Hi Basis Gurus,
Today my SAP PRD system all of a sudden was running slow and users had difficulties executing TCodes as it took minutes before the screen appeared.My system is SAP SRM 4.00, Oracle Release 220.127.116.11.0 and AIX 5.3.
From Basis point of view , we noticed that all the work process were hanged due to RFCs' occupying it.Couldnt investigate further on the system as we needed to restart asap because users needed to log on. A quick check on SICK shows no errors.What we managed to find out is that we needed to check this parameter below and set it accordingly:-
Number of work processes kept free for other users.
This parameter is used to reserve a number of dialog work processes for dialog mode. It prevents parallel RFCs from occupying all the processes.
The parameter rdisp/wp_no_dia specifies the absolute number of dialog work processes.
Unit: number of dialog work processes
Default value: 1
If 10 dialog work processes are configured for the instance (rdisp/wp_no_dia = 10) and the parameter rdisp/rfc_min_wait_dia_wp = 3 is set, parallel RFCs can occupy a maximun of 7 dialog work processes. Three dialog work processes always remain free for dialog mode.
There are 20 DIA processes in our system, perhaps reserving a minimum of about 5 work processes for DIA users will be useful via the parameter.
So my first question would be is there any other suggestions besides adjusting the mentioned parameter above in order to ensure that no work processors going into hang state due to RFCs' occupying it as this issue always happens at the end of the month only when there are massive users accessing it.
When we went for a restart of the system we encountered another issue. Steps to the issue are as below:-
1) Did a proper shutdown of Oracle and SAP.
2) When we start using startsap script, it doesn't start DB so we started DB manually but listener was having problem
so we stopped all.
3) We also did a cleanipc, it too throws below error:-
sidadm> cleanipc <systemno> remove
exec(): 0509-036 Cannot load program cleanipc because of the following errors:
0509-130 Symbol resolution failed for cleanipc because:
0509-136 Symbol memmove (number 106) is not exported from
dependent module /usr/sap/sid/SYS/exe/run/libsapu16.so.
0509-192 Examine .loader section symbols with the
'dump -Tv' command.
4) Also the Listener file has no contents,it's null file.
5) This is another error :-
exec(): 0509-036 Cannot load program /oracle/sid/112_64/bin/tnslsnr because of the following errors:
0509-150 Dependent module /oracle/sid/112_64/lib/libttsh11.so could not be loaded.

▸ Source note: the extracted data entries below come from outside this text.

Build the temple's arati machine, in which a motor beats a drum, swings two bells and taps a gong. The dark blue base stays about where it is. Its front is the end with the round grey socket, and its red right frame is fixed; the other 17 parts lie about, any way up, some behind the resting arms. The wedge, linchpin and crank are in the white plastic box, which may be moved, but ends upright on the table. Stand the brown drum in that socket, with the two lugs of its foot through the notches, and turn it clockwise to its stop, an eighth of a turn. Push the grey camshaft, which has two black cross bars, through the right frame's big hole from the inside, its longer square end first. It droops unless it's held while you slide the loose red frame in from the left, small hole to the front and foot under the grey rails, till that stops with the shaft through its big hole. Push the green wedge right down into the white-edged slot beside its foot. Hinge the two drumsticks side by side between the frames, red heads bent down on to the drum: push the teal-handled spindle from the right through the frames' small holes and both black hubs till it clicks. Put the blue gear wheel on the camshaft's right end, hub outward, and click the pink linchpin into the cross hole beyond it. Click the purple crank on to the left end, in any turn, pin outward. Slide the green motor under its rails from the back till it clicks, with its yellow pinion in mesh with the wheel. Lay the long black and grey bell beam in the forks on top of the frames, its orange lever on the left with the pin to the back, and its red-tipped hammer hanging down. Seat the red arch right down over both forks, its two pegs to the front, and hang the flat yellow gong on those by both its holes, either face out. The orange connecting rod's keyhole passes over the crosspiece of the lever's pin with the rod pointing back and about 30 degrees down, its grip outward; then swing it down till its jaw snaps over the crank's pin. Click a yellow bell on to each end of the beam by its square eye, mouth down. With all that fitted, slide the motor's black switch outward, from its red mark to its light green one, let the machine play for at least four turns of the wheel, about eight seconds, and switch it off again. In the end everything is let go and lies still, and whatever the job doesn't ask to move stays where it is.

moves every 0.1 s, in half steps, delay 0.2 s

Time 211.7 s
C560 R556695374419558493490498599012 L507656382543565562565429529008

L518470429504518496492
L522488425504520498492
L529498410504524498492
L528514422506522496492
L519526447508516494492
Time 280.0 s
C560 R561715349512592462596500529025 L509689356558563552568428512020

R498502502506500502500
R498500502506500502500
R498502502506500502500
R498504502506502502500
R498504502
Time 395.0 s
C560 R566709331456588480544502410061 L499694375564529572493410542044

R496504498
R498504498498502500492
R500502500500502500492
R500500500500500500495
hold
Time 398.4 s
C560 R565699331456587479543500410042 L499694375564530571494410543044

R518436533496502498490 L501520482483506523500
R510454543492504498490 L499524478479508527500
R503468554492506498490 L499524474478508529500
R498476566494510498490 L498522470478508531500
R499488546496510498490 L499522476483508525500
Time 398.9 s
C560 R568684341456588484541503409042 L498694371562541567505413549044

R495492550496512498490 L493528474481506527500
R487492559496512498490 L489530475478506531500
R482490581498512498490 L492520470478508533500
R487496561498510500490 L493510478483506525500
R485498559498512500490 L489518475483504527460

0509-101 The module has too many section headers
or the file is damaged
The libttsh11.so file was empty dated 25th timestamp as below in PRD:-
1 sid dba 0 Nov 25 07:12 libttsh11.so
Further checking has let me to understand this is an Oracle Bug from this link:-
This Oracle bug only happens in an Upgrade time and how could this happen to my Production system during a restart process.
Also this system was restarted during the last weekend's maintainance window and it came up with no issues.
6) We copied over the libttsh11.so from our QA environment to PRD and did a Startup:-
-rwxr-x--- 1 sid dba 65967496 Nov 25 07:40 libttsh11.so (This is the copied over file from QA)
7) After Startup everything has been in order till now.
My second question is what went wrong with the libttsh11.so file. How could it be 0 size in PRD when no signs of changes had happen to the PRD system. Is this a proven Oracle Bug or something else since I have never encountered anything like this before. Hope all the Gurus here could shed some light into my 2 questions as I am looking for positive answers.